Equine asthma (EA) is a highly prevalent, chronic, inflammatory disease of the lower airways ranging from mild-to-moderate to severe clinical presentations. Diagnosis currently relies on bronchoalveolar lavage fluid (BALF) cytology, an invasive method associated with interobserver variability, which highlights the need for more reproducible approaches. MicroRNAs (miRNAs) are small noncoding RNAs involved in post-transcriptional gene regulation. They are stable and readily detectable in body fluids and have shown promising results as biomarkers in human asthma. The aim of this study was to characterize miRNA abundance profiles in BALF and serum from horses with distinct EA endotypes to evaluate their biomarker potential and explore their involvement in disease pathogenesis.

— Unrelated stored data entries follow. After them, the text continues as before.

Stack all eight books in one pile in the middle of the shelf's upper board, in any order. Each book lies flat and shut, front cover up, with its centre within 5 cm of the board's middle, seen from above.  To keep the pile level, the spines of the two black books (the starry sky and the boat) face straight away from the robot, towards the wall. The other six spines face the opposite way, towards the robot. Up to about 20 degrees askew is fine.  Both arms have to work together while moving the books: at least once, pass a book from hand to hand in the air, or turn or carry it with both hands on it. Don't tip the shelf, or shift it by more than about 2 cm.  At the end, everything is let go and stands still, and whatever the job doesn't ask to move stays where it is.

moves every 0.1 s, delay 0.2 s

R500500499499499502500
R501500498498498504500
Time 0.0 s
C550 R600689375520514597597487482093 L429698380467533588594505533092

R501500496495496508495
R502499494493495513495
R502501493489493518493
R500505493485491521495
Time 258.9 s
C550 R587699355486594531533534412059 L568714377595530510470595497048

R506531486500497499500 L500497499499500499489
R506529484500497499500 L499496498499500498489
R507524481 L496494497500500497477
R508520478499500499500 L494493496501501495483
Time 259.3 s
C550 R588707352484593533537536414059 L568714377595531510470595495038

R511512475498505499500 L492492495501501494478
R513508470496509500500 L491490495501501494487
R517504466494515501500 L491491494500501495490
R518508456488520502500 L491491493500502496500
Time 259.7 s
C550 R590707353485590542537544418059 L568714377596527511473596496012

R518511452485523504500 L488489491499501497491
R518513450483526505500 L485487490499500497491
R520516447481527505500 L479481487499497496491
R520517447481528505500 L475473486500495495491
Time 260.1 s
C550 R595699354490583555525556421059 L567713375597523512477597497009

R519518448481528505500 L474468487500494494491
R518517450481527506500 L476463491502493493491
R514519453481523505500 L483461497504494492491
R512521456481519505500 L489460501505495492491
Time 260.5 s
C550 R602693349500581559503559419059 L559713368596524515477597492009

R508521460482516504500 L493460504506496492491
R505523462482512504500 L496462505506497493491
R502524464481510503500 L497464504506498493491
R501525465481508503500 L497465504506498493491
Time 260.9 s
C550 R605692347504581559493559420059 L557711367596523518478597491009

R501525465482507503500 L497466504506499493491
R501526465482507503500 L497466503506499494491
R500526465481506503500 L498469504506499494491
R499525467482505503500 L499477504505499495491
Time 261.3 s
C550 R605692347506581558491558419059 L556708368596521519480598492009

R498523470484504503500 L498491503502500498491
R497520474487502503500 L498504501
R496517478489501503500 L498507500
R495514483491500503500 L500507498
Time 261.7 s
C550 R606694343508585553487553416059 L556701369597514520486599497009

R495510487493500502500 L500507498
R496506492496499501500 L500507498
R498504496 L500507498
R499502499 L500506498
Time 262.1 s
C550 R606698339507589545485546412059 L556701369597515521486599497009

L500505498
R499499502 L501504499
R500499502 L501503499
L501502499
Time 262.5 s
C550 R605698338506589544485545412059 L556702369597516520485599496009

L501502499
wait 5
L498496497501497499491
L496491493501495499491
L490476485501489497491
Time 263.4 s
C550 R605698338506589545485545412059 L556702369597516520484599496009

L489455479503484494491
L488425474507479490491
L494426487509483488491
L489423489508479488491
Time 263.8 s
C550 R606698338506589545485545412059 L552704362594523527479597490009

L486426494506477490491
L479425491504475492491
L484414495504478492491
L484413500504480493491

A total of 43 horses were included and classified as either EA (n=32) or controls (n=11), based on clinical examination and BALF cytology. The EA horses were further divided into three endotypes based on BALF inflammatory cell composition: neutrophilic asthma (n=10), mastocytic asthma (n=15), and mixed asthma (n=7). RNA was isolated from both serum and BALF samples and analyzed by quantitative real-time PCR (qPCR) targeting 103 miRNAs linked to asthma and pulmonary inflammation in humans. Differential miRNA abundance was analyzed across EA endotypes. The most significantly differentially abundant miRNAs were used for in silico target prediction and pathway enrichment analyses. Horses with mixed EA had significantly lower levels of eca-miR-125a-3p and eca-miR-125b-5p in BALF compared to controls. Additionally, eca-miR-146a-5p abundance was significantly increased in BALF from horses with neutrophilic EA compared to mastocytic EA. Target and pathway enrichment analyses for eca-miR-146a-5p identified immune-relevant pathways, such as MAPK and T-cell receptor signaling, supporting its involvement in inflammatory processes associated with asthma. This study identified three promising candidates, eca-miR-125a-3p, eca-miR-125b-5p, and eca-miR-146a-5p, as potential biomarkers associated with different EA endotypes. These miRNAs are interesting candidates for further investigation in an independent cohort.